Siegfried, can you share some of your top contributions to Security – Microsoft Defender for Office 365 (MDO)?
- Two sessions on Exchange Online Protection/Microsoft Defender for Office 365 for Microsoft Exchange Community Technical Airlift 2022
- Messaging Security: Deep dive into EOP, MDO and other Messaging Security Features (MEC009WS) (watch).
- Use Advanced Message Tracking to identify Junk Mail or Spoofing (MEC030WS) (watch).
- Early adopter testing on various product features.
- Working with customers on adopting Security features, and with Microsoft on improving the product.
What advice related to security would you share with today’s email users?
Understand your Exchange Online Protection/Microsoft Defender for Office 365 settings, so you can adjust them when needed. Trust the pre-defined configuration, but always review thoroughly as you can make it even better.
Why do you recommend Microsoft Defender for Office 365 (MDO) to customers?
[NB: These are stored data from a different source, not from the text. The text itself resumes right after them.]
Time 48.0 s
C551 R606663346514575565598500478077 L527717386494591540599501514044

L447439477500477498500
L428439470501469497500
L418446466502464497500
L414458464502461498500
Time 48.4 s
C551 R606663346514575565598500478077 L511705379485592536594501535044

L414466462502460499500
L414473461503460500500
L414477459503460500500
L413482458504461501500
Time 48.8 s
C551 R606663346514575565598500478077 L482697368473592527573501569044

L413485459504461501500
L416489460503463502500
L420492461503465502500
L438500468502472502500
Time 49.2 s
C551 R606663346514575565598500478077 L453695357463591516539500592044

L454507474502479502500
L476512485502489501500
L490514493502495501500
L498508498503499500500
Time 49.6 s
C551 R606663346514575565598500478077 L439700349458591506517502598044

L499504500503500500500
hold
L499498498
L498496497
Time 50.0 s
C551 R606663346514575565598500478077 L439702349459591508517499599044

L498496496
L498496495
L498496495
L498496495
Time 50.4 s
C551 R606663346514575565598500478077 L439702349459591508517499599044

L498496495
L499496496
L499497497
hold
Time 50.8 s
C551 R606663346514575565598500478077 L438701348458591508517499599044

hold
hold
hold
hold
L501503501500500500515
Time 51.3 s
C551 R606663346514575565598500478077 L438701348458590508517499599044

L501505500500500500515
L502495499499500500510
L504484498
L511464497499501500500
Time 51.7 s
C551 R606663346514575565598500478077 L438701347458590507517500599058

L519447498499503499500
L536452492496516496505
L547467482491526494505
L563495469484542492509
I recommend Microsoft Defender for Office 365 to customers as it’s part of the M365 suite and the Microsoft AI is so much better than an on-premises Anti-Virus or Antispam toolbox. MDO does not need any administrative intervention as it’s always running the most current version, includes one-of the best malware protections in the industry and Microsoft has a lot of people of Researchers & Threat Hunters constantly monitoring for trends and attacks to improve MDO immediately when issues arise. For me it’s important that I can sleep at night, and that’s what MDO provides to my customers in means of protection from viruses, malware or any other malicious code.
How has your experience been with the Microsoft Defender for Office 365 (MDO) Product and/or Product Engineering team?
When preparing for my “Messaging Security: Deep Dive into Exchange Online Protection, Microsoft Defender for Office” session for MEC 2022, I received a lot of support by the Proud Group members that contributed to my slide deck. For example, I was supported by a long time known Product Manager in the Customer Experience team with details on Advanced Hunting and examples I further developed during this process. The MDO MVP Program lead Product Manager also supported me in finding the right people that could clarify detailed in-depth questions that I had for example on priority account labels or Advanced Hunting.
Viktor Hedberg
Viktor Hedberg works as a Security Consultant at a company in Sweden called Truesec. He helps customers with hardening their hybrid Infrastructure, ranging from Active Directory to cloud-based services such as M365. As a speaker on different events and conferences, he frequently highlights the features that help organizations stay safe, including M365 Defender.
Viktor, can you share some of your top contributions to Security – Microsoft Defender for Office 365 (MDO)?
- Co-authoring a book on “Mastering Microsoft 365 Defender” with another MVP, Ru Campbell.
- Hosting user group and conference sessions on implementing RBAC in Microsoft 365 Defender using PAGs and PIM (watch).
- Posting Advanced Hunting queries on public GitHub repo (view).
What advice related to security would you share with today’s email users?
Always be vigilant when receiving emails that break normal patterns. We have seen ransomware gangs using Qakbot to hijack email threads to start attacking environments, as well as normal phishing however evolving with more and more advanced fake web sites. Contact the original sender if possible and don’t click any links just because it ”seems” safe.
Why do you recommend Microsoft Defender for Office 365 (MDO) to customers?
I think MDO, especially coupled with the other features in M365 Defender brings you complete coverage of most of the attack surfaces present in any given organization these days. Of course, no product suite is perfect, and there will always be black spots in your monitoring, but having a product like MDO helps eliminate these. Safe attachments, safe links and impersonation protection are features I know for a fact have actively stopped threat actors from gaining a foothold in the environment and injecting bad code. I always recommend customers to use ALL features in the Defender suite to help them stay safe. You’d also need a security operations center monitoring alerts 24/7 365 days.
How has your experience been with the Microsoft Defender for Office (MDO) 365 Product and/or Product Engineering team?
My favorite part about engagements as an MVP is the NDA (non-disclosure agreement) stuff Microsoft has, which gives me the opportunity to directly impact the future development of the features, bringing in real-world examples to help Microsoft keep the customers safe as well.
Pierre Thoor

Pierre Thoor works as a Trusted Microsoft Cloud Cybersecurity Advisor at Onevinn in Sweden. He helps customers of all sizes with everything from architect Azure environments, doing cost analysis, recommend licenses, to enabling different Microsoft security products and features such as the favorites – M365 Defender and Sentinel. He’s also an active speaker on different events and has a passion to simplify and give the audience a chance to learn something new. He’s planning to release his third podcast with fellow MVPs Mattias Borg and Stefan Schörling, and it will all be focused on cybersecurity and Microsoft.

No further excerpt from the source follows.